Maneggiare con cura

Oggi il mio esercizio di scrittura ha preteso un ragionamento sulla fragilità, figurati, è come invitare un’oca a bere, ho scritto così tanto che è arrivata l’ora di pranzo e non me ne sono neppure accorta.

Qualche settimana fa avevo ordinato sul sito di Zara home un vaso bellissimo, verde a pois e righe bianche, sapete che non posso vivere senza fiori, bè è arrivato rotto, ho chiamato subito il call center, mi ha risposto un ragazzo gentile dalla Spagna, che voglia di spiaggia mi ha fatto venire, gli ho raccontato tutto, mi ha risposto di buttare via il vaso rotto e anche di stare molto attenta a non ferirmi nello smaltimento, ho apprezzato che l’abbia detto, poteva non farlo, mi ha assicurato che nel giro di pochi giorni sarebbe arrivato quello nuovo. Prima di mettere giù mi ha chiesto se sulla scatola del vaso rotto c’era l’adesivo fragile, ho controllato, non c’era. Qualche giorno dopo è arrivato il vaso nuovo, perfettamente imballato in triplo strato di carta kraft e sul pacco un grosso adesivo che diceva FRAGILE, stavolta il vaso era intatto, quello vecchio però non l’ho ancora buttato, non riesco a separarmi dalle cose a pezzi.

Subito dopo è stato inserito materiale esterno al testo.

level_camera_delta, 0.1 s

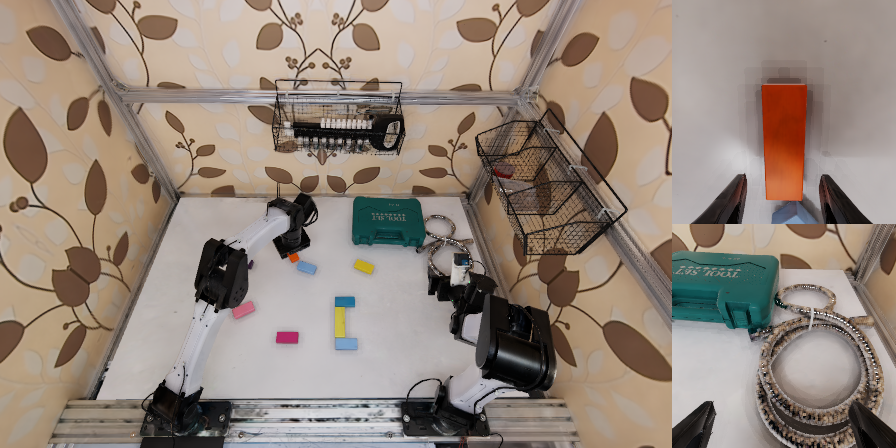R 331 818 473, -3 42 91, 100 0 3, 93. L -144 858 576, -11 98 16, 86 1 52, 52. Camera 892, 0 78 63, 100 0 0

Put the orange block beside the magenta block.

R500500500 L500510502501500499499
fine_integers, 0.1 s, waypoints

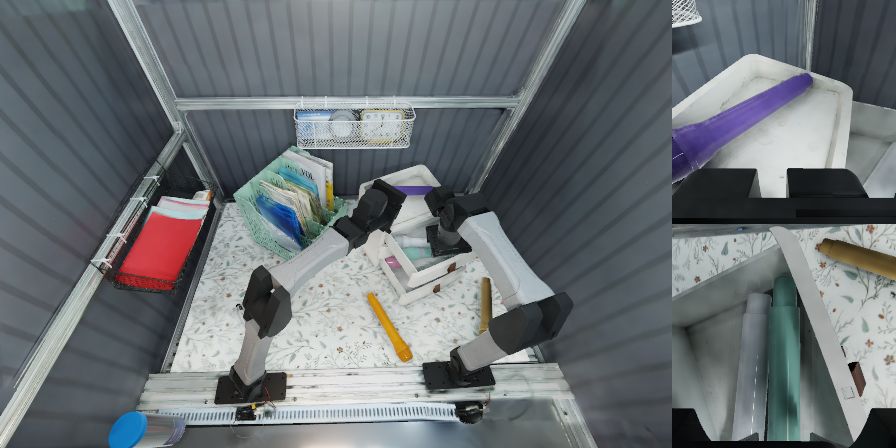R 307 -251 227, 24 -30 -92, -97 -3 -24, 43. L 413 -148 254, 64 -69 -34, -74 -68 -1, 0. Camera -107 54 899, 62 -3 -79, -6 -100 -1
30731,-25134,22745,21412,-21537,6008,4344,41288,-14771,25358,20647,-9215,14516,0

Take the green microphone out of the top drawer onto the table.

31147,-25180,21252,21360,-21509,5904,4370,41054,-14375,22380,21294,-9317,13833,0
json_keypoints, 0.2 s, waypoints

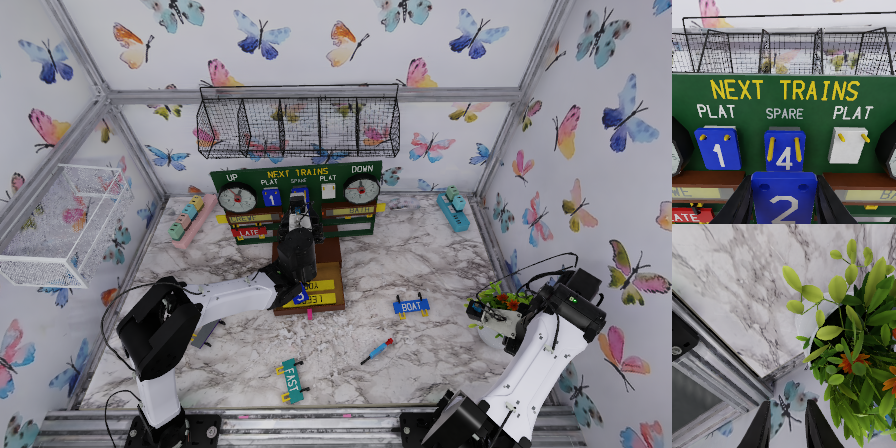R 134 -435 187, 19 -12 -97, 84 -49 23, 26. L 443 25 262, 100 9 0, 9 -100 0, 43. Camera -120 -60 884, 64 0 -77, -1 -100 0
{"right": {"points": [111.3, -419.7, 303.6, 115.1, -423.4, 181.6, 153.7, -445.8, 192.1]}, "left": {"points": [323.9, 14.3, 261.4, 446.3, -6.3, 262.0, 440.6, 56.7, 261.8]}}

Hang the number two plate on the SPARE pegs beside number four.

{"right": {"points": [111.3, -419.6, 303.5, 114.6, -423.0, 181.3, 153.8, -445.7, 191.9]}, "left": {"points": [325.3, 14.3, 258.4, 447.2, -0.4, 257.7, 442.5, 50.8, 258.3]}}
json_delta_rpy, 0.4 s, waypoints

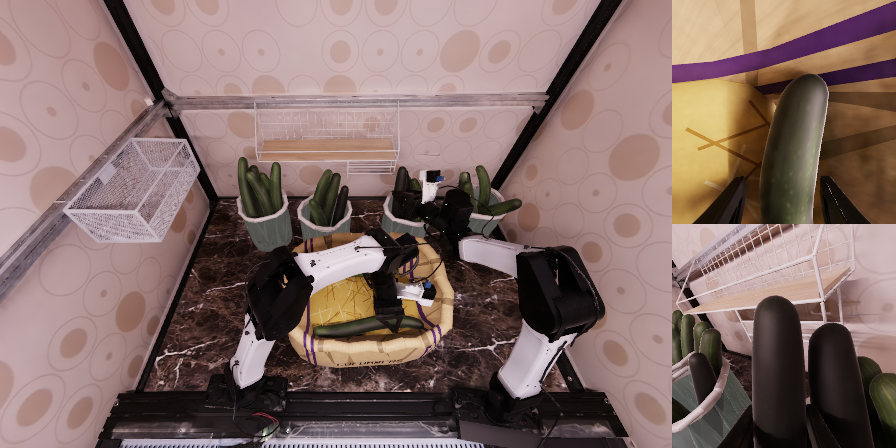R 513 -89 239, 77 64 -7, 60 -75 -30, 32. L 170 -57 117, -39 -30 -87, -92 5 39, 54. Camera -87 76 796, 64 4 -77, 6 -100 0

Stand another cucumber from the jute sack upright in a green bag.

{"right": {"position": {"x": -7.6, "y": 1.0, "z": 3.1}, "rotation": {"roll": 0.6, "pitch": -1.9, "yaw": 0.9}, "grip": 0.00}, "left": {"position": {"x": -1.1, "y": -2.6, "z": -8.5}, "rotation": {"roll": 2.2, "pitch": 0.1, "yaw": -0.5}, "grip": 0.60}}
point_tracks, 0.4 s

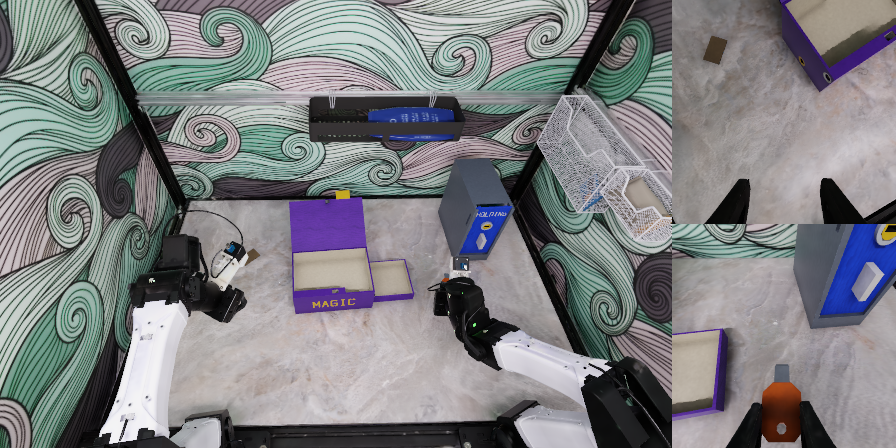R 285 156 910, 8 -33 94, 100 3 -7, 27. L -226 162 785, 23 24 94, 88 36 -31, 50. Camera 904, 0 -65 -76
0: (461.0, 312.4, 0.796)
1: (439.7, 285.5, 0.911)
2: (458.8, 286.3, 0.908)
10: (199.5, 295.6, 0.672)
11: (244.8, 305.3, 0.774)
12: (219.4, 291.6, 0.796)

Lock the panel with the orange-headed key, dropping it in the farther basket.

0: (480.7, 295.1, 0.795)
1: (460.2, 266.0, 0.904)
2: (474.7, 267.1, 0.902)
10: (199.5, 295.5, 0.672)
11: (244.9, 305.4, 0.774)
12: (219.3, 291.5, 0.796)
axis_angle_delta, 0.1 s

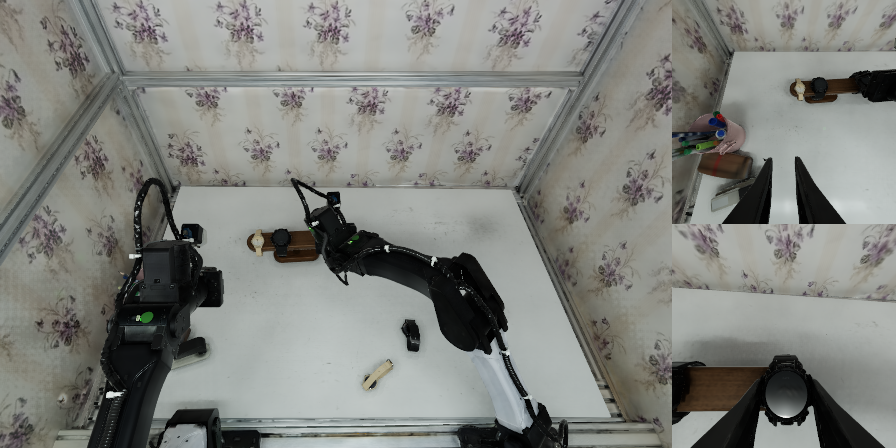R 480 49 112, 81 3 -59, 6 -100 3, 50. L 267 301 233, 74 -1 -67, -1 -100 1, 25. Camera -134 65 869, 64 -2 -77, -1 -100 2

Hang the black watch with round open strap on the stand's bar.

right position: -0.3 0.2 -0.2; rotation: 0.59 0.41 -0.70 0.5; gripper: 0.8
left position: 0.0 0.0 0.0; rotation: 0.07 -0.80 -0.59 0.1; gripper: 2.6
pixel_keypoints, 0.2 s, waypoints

Pensavo che bisognerebbe trattare tutto come che sia fragile anche se non c’è l’adesivo, io ci provo ogni volta a trattare pacchi, persone, cani, fiori, bambini, poesie, sorrisi, semafori, parole, cibi, messaggi con molta gentilezza, mi prendo il tempo necessario per farlo perché è giusto così, non mi importa se la fragilità è evidente oppure no, in un mondo gentile vivono meglio tutti, i fragili e i forti. Non dovrebbe esserci bisogno di adesivi nel mio mondo ideale.

Le randagie certe cose le sanno molto bene.

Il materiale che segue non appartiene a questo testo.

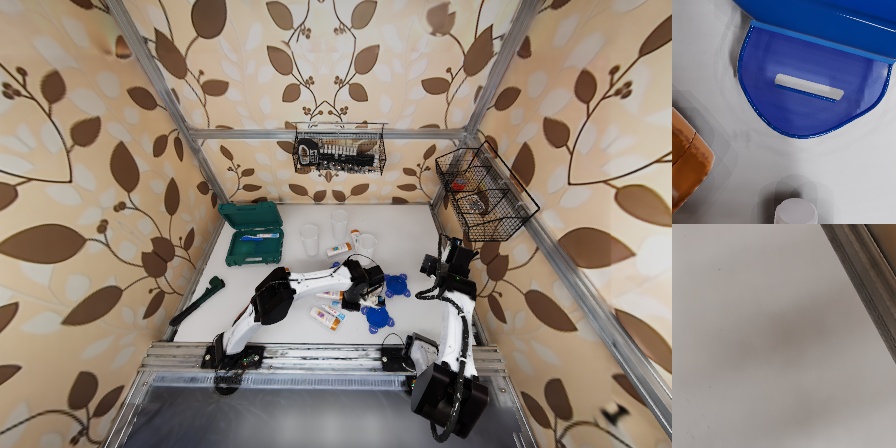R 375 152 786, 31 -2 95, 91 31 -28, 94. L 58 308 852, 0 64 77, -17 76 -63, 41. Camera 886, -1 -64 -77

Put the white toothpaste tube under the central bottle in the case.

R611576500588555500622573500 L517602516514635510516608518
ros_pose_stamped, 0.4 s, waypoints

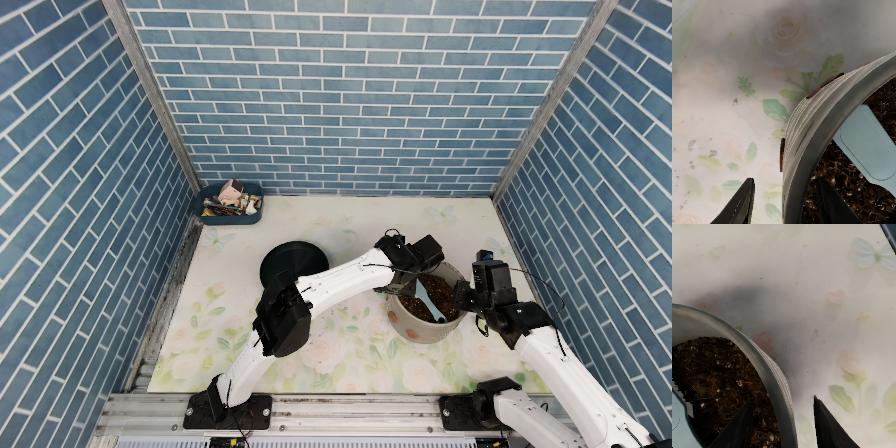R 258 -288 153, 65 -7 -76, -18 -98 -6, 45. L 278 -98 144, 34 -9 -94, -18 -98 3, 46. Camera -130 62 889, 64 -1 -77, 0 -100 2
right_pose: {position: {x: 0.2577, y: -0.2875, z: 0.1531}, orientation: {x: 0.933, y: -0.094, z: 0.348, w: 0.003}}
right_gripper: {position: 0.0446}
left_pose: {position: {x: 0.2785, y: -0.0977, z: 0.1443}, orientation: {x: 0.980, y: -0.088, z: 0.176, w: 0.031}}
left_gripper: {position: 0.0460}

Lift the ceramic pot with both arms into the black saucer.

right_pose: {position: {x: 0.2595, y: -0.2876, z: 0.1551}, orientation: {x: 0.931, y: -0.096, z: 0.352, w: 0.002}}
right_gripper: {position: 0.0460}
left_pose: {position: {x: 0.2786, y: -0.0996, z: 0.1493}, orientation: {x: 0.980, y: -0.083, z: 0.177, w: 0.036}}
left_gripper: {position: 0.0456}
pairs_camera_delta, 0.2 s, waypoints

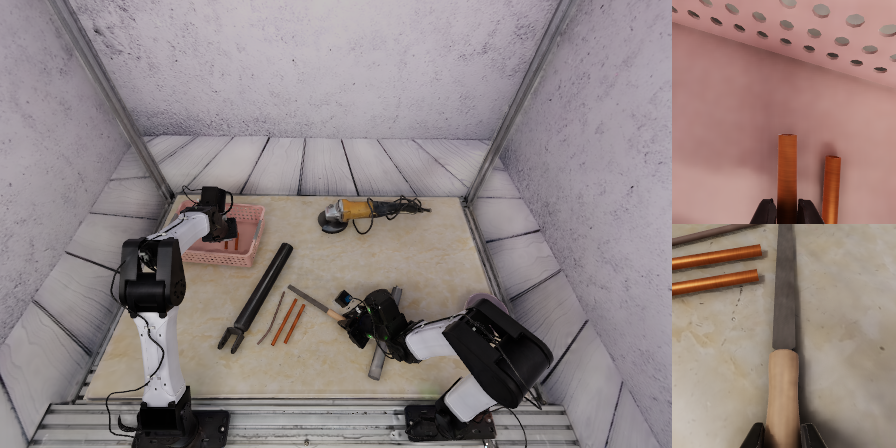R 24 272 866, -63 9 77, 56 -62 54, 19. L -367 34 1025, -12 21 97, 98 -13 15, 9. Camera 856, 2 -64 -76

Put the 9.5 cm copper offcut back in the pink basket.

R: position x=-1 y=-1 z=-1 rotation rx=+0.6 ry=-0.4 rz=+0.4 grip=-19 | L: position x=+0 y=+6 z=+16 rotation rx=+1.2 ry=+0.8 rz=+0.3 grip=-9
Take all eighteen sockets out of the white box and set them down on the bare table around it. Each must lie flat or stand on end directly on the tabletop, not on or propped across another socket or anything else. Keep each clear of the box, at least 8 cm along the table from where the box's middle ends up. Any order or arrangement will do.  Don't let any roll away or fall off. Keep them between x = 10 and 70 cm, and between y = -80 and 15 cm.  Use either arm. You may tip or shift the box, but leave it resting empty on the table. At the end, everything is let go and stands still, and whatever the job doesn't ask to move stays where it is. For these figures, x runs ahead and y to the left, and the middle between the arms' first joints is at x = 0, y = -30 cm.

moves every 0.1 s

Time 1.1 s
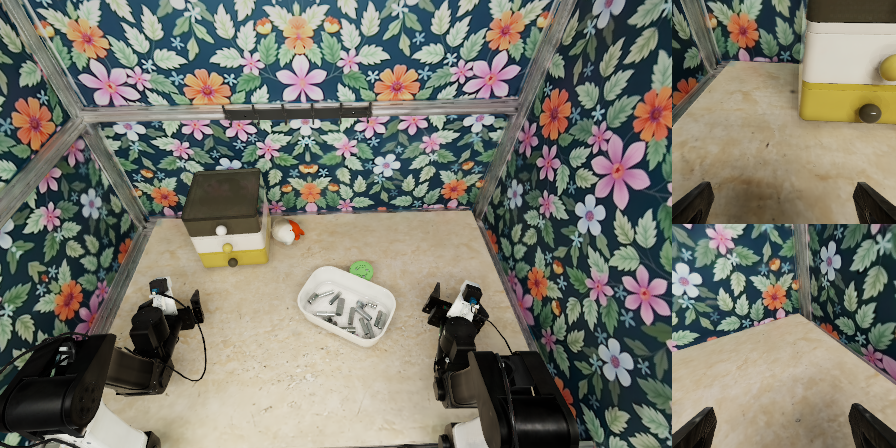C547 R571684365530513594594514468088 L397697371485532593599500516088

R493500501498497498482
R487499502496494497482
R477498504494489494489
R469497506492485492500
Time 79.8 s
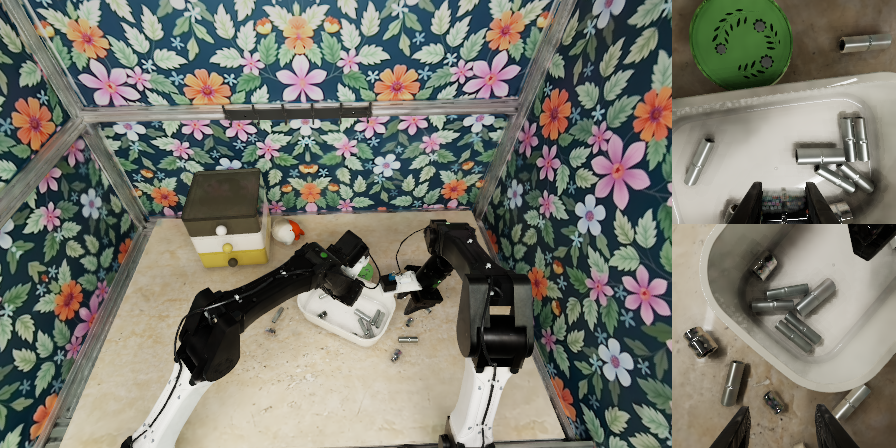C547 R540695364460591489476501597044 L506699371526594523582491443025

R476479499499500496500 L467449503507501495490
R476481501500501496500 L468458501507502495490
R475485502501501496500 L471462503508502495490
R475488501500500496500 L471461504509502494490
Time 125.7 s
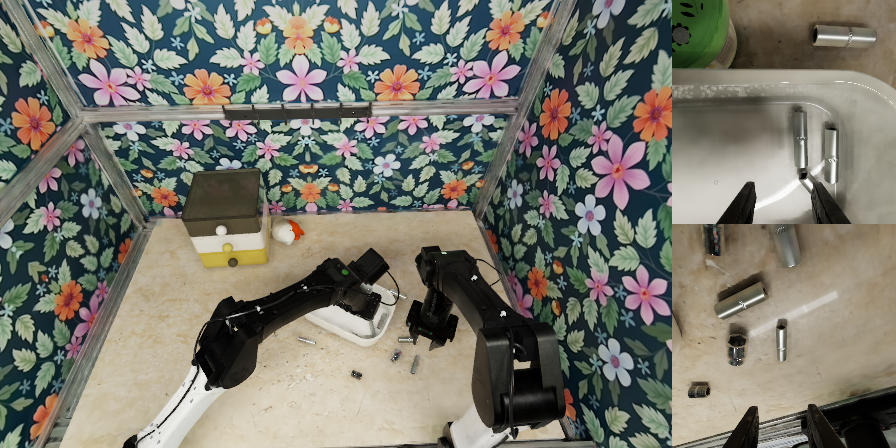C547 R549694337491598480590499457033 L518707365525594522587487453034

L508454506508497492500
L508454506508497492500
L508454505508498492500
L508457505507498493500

Stasera quando uscirò con Pasqualino raccoglierò le erbe per la notte di San Giovanni e anche dei fiori di campo da mettere nel mio vaso verde a pois e righe bianche.

Le giornate scorrono velocemente fra mille cose, da domani inizierò a preparare l’ennesimo concorso per un posto al ribasso, lo faccio perché mi sento più tranquilla così ma ho la certezza che stia per arrivare qualcosa d’altro, qualcosa di giusto per me, ora.

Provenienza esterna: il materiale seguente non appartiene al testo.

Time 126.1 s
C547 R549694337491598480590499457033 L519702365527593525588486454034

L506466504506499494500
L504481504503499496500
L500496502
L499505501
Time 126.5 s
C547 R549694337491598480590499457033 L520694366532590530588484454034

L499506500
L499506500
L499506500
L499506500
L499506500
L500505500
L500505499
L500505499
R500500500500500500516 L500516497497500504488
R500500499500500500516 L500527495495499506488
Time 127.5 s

Leggo molto, scrivo moltissimo, curo i miei fiori e i miei animali, alla sera vado a letto distrutta e mi addormento subito, quasi più in fretta di Pasqualino e sono soddisfatta di essere una randagia fragile che ama tantissimo le storie e le parole.

Da maneggiare con cura però. Come ciascuno di noi.